The run starts immediately and you can close the dialog — it executes in the background. The run list shows live progress and then the outcome:

ColumnMeaning
Evaluation nameWhen the run was created.
EnvironmentWhere it ran — dev (your personal dev-mode branch, shown as "Name Dev Mode"), staging, or prod (the deploy branch, e.g. master or main).
AgentThe agent used.
Execution statusRunning, Completed, or Failed.
AccuracyNN% (passed/total).
Created byWho triggered the run.
Last updatedWhen it finished.

Reading the results

Open a run to see per-question results: the question list on the left, with a pass/fail icon for each, and the selected question's detail on the right.

  • Assessmentpass, fail, review, or error.
  • Score reason — when a question doesn't pass, a tag categorizing why: Row count mismatch, Missing columns, Value mismatch, Unexpected rows, Query error, Ground truth query failed, Ground truth not found, or Agent error.
  • Failure analysis — a plain-English explanation, e.g. "The agent returned 3 rows, but the ground truth has 5 rows."
  • Model output · SQL vs.

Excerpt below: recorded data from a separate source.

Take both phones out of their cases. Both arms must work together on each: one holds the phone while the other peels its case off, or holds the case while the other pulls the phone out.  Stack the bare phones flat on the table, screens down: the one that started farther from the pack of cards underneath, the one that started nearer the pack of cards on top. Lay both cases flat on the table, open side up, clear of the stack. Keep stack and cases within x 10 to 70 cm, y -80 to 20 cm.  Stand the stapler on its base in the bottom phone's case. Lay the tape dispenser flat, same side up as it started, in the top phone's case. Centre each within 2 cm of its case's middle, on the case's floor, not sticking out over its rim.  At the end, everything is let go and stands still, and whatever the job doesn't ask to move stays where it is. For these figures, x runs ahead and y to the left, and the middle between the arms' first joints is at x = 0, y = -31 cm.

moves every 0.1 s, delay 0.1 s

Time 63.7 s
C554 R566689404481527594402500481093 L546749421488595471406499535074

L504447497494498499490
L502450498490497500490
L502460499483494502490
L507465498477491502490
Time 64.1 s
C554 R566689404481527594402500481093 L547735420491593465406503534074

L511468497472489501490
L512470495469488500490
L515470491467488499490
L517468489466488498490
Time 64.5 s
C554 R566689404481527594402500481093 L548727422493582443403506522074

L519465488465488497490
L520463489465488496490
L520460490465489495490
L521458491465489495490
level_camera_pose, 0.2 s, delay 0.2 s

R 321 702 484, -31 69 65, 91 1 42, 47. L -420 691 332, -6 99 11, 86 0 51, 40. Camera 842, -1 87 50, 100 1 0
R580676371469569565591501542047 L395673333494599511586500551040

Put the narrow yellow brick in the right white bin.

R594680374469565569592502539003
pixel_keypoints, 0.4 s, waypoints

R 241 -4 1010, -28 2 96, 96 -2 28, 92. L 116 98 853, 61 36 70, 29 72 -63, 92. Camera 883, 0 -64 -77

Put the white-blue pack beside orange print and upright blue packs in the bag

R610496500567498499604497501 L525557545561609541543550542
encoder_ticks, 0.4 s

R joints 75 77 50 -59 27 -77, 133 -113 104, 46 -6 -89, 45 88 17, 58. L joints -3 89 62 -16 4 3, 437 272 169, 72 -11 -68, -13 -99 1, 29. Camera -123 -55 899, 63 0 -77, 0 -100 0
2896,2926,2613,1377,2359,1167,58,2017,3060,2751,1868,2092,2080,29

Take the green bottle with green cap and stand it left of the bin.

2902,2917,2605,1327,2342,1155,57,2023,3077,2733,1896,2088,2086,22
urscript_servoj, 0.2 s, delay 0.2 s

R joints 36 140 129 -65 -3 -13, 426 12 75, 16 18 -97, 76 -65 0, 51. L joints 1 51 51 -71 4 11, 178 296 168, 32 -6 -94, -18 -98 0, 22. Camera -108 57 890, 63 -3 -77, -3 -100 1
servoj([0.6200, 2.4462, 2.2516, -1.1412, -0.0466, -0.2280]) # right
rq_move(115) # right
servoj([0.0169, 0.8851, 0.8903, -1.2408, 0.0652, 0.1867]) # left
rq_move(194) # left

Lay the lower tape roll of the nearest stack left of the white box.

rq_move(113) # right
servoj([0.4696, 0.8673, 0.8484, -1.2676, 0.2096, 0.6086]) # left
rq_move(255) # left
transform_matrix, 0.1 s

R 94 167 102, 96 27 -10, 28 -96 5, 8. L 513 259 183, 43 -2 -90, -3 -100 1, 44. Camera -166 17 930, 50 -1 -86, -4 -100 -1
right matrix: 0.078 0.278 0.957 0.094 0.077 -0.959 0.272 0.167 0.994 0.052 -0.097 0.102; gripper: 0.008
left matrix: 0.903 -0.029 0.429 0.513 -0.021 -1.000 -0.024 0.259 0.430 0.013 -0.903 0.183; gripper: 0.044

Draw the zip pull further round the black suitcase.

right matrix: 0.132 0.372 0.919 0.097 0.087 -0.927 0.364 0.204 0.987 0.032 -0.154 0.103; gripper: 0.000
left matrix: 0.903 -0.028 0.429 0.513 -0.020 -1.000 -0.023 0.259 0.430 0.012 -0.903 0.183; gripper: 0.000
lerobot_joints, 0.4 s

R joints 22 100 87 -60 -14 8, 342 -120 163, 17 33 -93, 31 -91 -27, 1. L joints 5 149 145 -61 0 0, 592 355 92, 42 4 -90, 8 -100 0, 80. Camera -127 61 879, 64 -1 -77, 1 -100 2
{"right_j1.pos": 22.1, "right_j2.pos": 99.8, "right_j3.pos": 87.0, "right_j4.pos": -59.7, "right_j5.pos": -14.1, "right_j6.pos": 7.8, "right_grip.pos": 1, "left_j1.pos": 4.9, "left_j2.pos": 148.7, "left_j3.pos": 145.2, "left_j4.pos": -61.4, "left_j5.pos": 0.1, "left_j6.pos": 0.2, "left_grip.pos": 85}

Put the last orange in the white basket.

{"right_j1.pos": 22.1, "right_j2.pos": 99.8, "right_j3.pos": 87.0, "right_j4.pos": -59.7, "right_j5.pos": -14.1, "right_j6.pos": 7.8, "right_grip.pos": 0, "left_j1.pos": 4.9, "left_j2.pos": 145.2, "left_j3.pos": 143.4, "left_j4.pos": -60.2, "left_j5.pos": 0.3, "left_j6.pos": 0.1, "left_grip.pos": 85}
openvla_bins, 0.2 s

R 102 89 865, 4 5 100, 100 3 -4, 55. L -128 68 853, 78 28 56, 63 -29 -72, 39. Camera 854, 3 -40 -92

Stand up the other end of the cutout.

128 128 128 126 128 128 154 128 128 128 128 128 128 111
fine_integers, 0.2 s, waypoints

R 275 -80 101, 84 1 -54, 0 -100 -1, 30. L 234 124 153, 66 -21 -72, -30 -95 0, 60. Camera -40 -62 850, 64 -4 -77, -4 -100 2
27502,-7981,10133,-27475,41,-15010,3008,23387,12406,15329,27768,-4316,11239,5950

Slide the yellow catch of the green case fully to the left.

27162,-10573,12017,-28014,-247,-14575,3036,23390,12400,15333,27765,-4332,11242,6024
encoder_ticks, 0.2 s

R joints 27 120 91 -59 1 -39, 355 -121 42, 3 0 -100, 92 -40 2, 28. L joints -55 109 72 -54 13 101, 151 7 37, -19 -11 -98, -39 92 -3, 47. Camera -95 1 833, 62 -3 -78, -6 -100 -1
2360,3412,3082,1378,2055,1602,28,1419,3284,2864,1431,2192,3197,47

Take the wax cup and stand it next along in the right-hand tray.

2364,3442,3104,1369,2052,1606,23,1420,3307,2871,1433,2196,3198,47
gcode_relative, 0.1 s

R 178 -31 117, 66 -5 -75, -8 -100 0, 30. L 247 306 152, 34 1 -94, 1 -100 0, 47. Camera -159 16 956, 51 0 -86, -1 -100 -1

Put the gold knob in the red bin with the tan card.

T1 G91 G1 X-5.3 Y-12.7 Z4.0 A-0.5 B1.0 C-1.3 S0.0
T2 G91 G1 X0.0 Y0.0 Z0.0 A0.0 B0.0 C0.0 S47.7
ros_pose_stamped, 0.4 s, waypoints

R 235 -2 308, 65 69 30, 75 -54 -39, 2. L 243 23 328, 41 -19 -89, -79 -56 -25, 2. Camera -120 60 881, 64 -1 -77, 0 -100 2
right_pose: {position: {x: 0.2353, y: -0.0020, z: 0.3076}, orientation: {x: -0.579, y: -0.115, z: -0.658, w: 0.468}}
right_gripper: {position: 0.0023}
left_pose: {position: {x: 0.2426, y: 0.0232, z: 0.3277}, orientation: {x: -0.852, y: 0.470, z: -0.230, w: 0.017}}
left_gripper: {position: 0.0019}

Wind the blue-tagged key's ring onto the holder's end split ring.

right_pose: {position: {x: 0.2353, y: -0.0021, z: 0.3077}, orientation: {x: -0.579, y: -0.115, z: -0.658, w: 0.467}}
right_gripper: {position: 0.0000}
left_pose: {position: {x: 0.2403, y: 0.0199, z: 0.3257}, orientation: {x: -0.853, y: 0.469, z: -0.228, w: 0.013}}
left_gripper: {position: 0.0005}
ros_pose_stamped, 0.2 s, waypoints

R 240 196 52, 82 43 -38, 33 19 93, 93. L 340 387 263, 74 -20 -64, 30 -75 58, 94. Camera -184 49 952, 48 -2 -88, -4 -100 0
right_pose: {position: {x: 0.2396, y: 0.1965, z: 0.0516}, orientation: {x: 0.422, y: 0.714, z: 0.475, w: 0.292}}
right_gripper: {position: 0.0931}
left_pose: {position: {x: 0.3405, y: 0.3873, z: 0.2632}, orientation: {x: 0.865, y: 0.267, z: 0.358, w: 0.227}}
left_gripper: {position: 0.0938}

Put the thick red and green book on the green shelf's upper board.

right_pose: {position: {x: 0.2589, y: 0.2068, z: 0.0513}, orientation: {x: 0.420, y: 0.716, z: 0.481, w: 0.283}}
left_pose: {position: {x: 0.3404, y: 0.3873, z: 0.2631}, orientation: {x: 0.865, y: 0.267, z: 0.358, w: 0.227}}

Ground truth SQL answer — the agent's query side-by-side with the ground truth, so you can spot the difference.
  • Response — the agent's full text answer, rendered as Markdown.

How grading works

Grading is execution-based, not text-based — the same approach used by industry text-to-SQL benchmarks such as BIRD and Spider 2.0. The agent's SQL and the ground-truth SQL are both executed, and their result sets are compared. So an answer that's worded or written differently but produces the same data still passes.

The comparison is:

  • Sort-invariant — row order never matters.
  • Numeric-tolerant — values are compared to 4 significant figures, so float/representation noise (6646 vs. 6646.0) doesn't fail.
  • Column-name-agnostic and lenient on extra columns — each ground-truth column must be reproduced by some agent column, matched by its values, so revenue vs. total aliases don't matter. Extra columns the agent adds are ignored.
  • No standalone row-count gate — row count falls out of the comparison: a "top 5" question is enforced because the golden result has exactly 5 rows.

Verdicts:

VerdictWhen
passThe agent's result set matches the ground truth.
failIt ran but the result set doesn't match (see the score reason).
reviewNothing to compare automatically — the question has no ground truth, or the agent didn't run a query. Compare manually.
errorThe agent run failed, the ground-truth query failed, or a referenced certified query wasn't found.

Preview limitations

  • Evals must be activated for your account by the Cube support team.
  • Questions are authored as code only; the Questions tab is read-only.
  • Very large question sets can be slow to run.
  • Grading is execution-based on the result set; it does not semantically judge prose answers.